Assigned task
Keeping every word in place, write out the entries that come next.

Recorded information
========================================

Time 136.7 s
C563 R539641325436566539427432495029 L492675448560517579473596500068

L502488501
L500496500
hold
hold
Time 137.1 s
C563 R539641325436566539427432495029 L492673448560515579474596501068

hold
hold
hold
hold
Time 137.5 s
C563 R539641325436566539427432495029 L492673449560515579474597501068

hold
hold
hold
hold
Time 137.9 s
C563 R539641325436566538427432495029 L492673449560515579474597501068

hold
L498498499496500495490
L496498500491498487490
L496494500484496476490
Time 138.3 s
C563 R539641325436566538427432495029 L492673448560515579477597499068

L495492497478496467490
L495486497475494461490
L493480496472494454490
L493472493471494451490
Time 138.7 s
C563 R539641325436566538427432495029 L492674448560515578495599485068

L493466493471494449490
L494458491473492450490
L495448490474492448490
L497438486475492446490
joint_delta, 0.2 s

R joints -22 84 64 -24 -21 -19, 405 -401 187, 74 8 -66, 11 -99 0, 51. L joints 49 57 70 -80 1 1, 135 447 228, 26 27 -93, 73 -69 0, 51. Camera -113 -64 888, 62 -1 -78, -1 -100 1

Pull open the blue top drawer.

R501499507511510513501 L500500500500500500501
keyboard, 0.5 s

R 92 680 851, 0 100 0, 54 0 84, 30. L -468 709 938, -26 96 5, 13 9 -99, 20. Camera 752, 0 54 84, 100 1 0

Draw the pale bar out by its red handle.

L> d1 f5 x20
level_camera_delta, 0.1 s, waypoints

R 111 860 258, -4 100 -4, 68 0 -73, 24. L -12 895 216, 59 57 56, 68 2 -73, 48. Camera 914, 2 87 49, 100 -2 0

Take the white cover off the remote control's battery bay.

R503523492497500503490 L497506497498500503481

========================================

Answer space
Time 136.7 s
C563 R539641325436566539427432495029 L492675448560517579473596500068

L502488501
L500496500
hold
hold
Time 137.1 s
C563 R539641325436566539427432495029 L492673448560515579474596501068

hold
hold
hold
hold
Time 137.5 s
C563 R539641325436566539427432495029 L492673449560515579474597501068

hold
hold
hold
hold
Time 137.9 s
C563 R539641325436566538427432495029 L492673449560515579474597501068

hold
L498498499496500495490
L496498500491498487490
L496494500484496476490
Time 138.3 s
C563 R539641325436566538427432495029 L492673448560515579477597499068

L495492497478496467490
L495486497475494461490
L493480496472494454490
L493472493471494451490
Time 138.7 s
C563 R539641325436566538427432495029 L492674448560515578495599485068

L493466493471494449490
L494458491473492450490
L495448490474492448490
L497438486475492446490
joint_delta, 0.2 s

R joints -22 84 64 -24 -21 -19, 405 -401 187, 74 8 -66, 11 -99 0, 51. L joints 49 57 70 -80 1 1, 135 447 228, 26 27 -93, 73 -69 0, 51. Camera -113 -64 888, 62 -1 -78, -1 -100 1

Pull open the blue top drawer.

R501499507511510513501 L500500500500500500501
keyboard, 0.5 s

R 92 680 851, 0 100 0, 54 0 84, 30. L -468 709 938, -26 96 5, 13 9 -99, 20. Camera 752, 0 54 84, 100 1 0

Draw the pale bar out by its red handle.

L> d1 f5 x20
level_camera_delta, 0.1 s, waypoints

R 111 860 258, -4 100 -4, 68 0 -73, 24. L -12 895 216, 59 57 56, 68 2 -73, 48. Camera 914, 2 87 49, 100 -2 0

Take the white cover off the remote control's battery bay.

R503523492497500503490 L497506497498500503481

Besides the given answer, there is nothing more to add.